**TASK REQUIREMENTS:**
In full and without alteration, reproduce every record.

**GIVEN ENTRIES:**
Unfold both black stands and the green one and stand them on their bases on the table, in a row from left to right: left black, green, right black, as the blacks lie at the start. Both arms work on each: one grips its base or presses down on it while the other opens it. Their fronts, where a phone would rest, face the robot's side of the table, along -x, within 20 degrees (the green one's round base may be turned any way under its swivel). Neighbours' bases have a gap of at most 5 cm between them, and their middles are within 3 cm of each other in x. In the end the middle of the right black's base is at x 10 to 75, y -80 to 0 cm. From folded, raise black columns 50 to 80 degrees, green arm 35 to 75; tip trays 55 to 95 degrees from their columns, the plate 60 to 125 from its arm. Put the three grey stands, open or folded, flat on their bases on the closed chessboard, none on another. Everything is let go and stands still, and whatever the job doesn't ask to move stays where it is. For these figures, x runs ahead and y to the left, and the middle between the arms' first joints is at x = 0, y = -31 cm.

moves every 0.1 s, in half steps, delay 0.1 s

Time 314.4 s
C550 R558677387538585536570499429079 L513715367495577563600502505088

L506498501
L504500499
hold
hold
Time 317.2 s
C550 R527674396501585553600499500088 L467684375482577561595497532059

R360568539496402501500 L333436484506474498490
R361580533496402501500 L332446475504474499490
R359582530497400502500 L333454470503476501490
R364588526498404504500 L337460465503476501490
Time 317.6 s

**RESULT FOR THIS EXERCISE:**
Unfold both black stands and the green one and stand them on their bases on the table, in a row from left to right: left black, green, right black, as the blacks lie at the start. Both arms work on each: one grips its base or presses down on it while the other opens it. Their fronts, where a phone would rest, face the robot's side of the table, along -x, within 20 degrees (the green one's round base may be turned any way under its swivel). Neighbours' bases have a gap of at most 5 cm between them, and their middles are within 3 cm of each other in x. In the end the middle of the right black's base is at x 10 to 75, y -80 to 0 cm. From folded, raise black columns 50 to 80 degrees, green arm 35 to 75; tip trays 55 to 95 degrees from their columns, the plate 60 to 125 from its arm. Put the three grey stands, open or folded, flat on their bases on the closed chessboard, none on another. Everything is let go and stands still, and whatever the job doesn't ask to move stays where it is. For these figures, x runs ahead and y to the left, and the middle between the arms' first joints is at x = 0, y = -31 cm.

moves every 0.1 s, in half steps, delay 0.1 s

Time 314.4 s
C550 R558677387538585536570499429079 L513715367495577563600502505088

L506498501
L504500499
hold
hold
Time 317.2 s
C550 R527674396501585553600499500088 L467684375482577561595497532059

R360568539496402501500 L333436484506474498490
R361580533496402501500 L332446475504474499490
R359582530497400502500 L333454470503476501490
R364588526498404504500 L337460465503476501490
Time 317.6 s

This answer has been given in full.